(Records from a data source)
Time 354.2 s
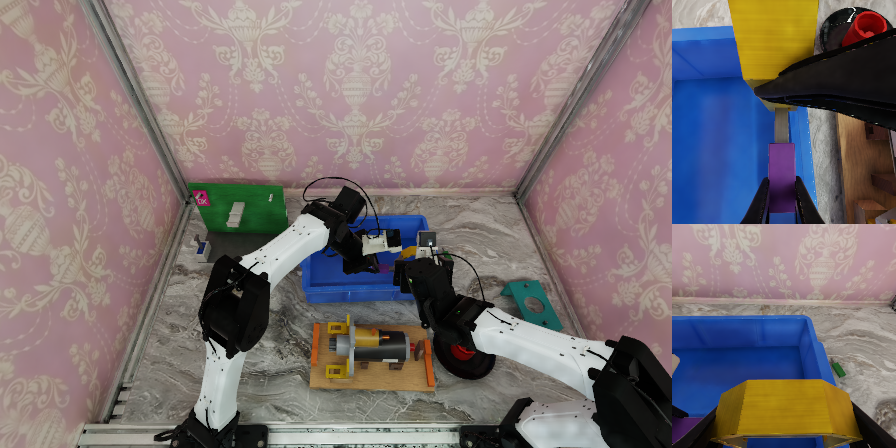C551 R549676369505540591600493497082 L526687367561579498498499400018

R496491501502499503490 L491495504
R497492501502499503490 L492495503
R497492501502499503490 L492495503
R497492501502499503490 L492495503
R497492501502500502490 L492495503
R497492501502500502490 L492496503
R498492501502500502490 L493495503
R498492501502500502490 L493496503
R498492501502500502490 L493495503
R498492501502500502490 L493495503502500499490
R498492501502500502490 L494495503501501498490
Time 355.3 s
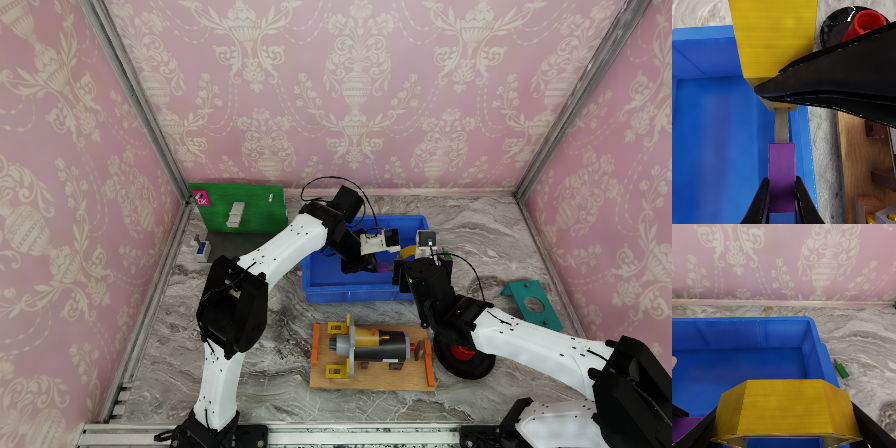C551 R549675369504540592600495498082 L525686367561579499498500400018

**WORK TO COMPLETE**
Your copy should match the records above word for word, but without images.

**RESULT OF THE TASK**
Time 354.2 s
C551 R549676369505540591600493497082 L526687367561579498498499400018

R496491501502499503490 L491495504
R497492501502499503490 L492495503
R497492501502499503490 L492495503
R497492501502499503490 L492495503
R497492501502500502490 L492495503
R497492501502500502490 L492496503
R498492501502500502490 L493495503
R498492501502500502490 L493496503
R498492501502500502490 L493495503
R498492501502500502490 L493495503502500499490
R498492501502500502490 L494495503501501498490
Time 355.3 s
C551 R549675369504540592600495498082 L525686367561579499498500400018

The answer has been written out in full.